The authors conclude:
Restriction in dietary carbohydrate, even in the presence of high saturated fatty acids, decreases the availability of ligands (glucose, fructose, and insulin) that
activate lipogenic and inhibit fatty oxidation pathways. The relative importance of each transcriptional pathway is unclear, but the end result — increased fat
oxidation, decreased lipogenesis, and decreased secretion of very low-density lipoprotein — is a highly reliable outcome of a low-carbohydrate diet. (55, p. 309)
In their most recent study, Phinney and Volek find that these benefits can occur rapidly and are not dependent on weight loss (58). There, they conclude: “Overall,
this work highlights the importance of the dietary carbohydrate-to-fat ratio as a control element in Metabolic Syndrome expression and points to low carbohydrate
diets as being uniquely therapeutic independent of traditional concerns about dietary total and saturated fat intakes … . Based on these results, any long-term trials
in participants with Metabolic Syndrome should include low carbohydrate diets” (p. 11).
Phinney and Volek’s studies confirm and extend Reaven’s findings from between 1987 and 1994 (59), and address the impact of low-carbohydrate diets on the
metabolic profile and other health markers of persons with the metabolic syndrome.
Logically, Reaven’s group should have completed and published studies identical to these already by the turn of the last century.
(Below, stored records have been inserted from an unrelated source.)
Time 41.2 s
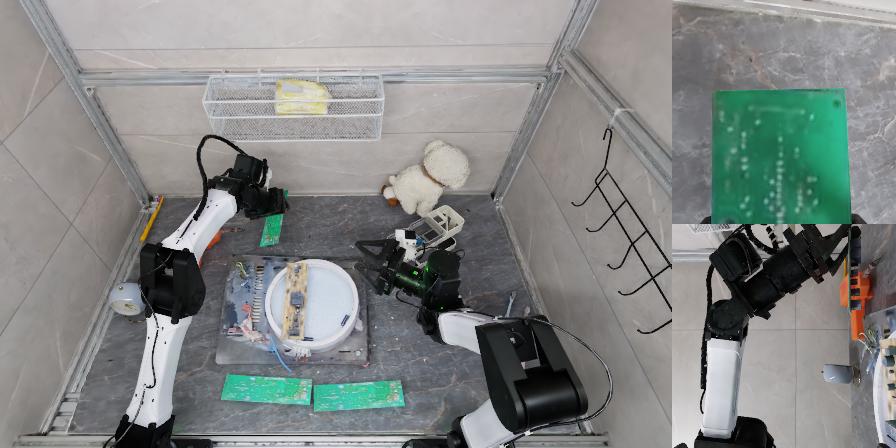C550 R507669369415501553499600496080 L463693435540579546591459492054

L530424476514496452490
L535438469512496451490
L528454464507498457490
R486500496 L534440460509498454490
Why they did not is a mystery I will
explain subsequently.
SAMI INKINEN AND THE VIRTA HEALTH STUDY CONFIRM ATKINS IS CORRECT
Certain that the low-carbohydrate diet could correct the metabolic syndrome (55) and might even “reverse” T2DM in some individuals (41), some time around
2014, Phinney has the opportunity to speak to recently retired Sami Inkinen, who was planning to row across the Pacific from San Francisco to Honolulu on a
carbohydrate-free diet (60, 61). Phinney, together with Jeff Volek, wishes to repeat the Westman study (41) in a larger group. But Phinney and Volek need help, so
they ask Inkinen if he would be interested.
Inkinen agrees on one condition: that the study becomes part of a startup tech company, the ultimate goal of which is to “reverse diabetes in 100 million persons by
the year 2025.” And thus, the Virta Health company is founded.